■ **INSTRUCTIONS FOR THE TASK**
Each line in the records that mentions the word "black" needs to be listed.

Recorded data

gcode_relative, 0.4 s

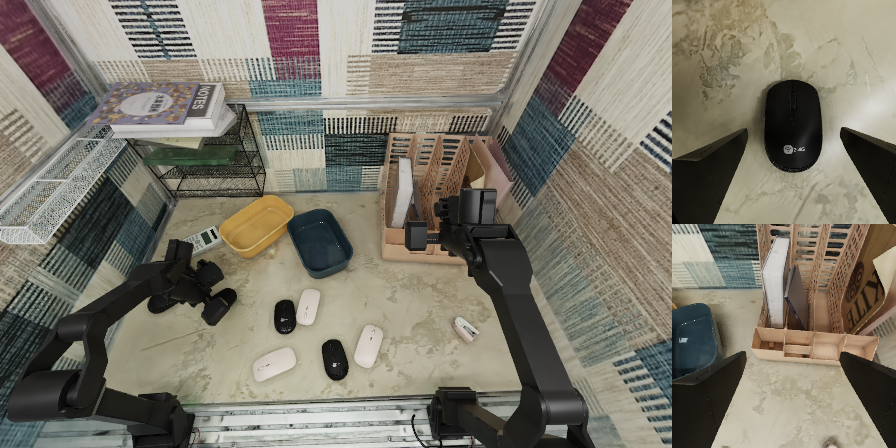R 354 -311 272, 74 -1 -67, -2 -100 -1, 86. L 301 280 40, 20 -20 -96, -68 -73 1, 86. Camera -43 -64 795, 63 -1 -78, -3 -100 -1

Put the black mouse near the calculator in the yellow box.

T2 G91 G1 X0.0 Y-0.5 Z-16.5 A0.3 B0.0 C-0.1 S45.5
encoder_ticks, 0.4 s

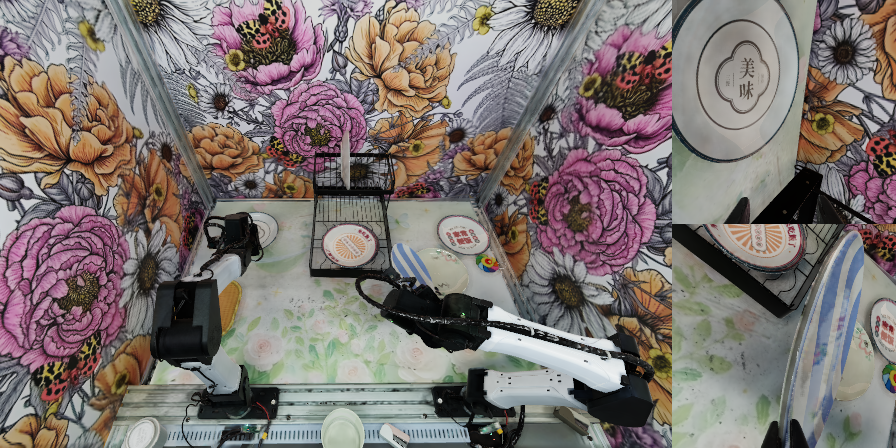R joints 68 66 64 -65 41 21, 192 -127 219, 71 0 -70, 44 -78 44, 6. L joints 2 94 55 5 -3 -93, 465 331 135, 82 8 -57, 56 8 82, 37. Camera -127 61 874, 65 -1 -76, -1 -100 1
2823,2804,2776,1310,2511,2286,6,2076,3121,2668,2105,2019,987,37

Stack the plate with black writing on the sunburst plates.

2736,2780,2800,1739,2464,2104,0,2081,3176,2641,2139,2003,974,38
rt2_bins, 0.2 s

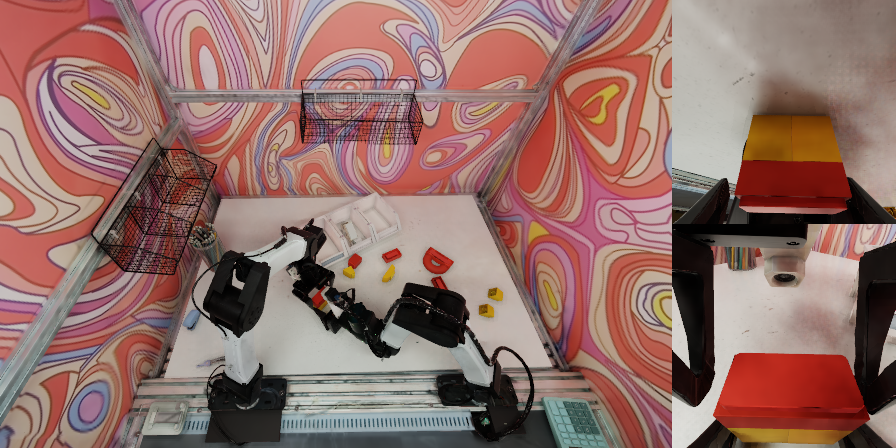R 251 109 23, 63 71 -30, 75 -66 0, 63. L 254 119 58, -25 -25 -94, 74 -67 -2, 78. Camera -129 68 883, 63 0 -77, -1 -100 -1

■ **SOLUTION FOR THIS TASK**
Put the black mouse near the calculator in the yellow box.
Stack the plate with black writing on the sunburst plates.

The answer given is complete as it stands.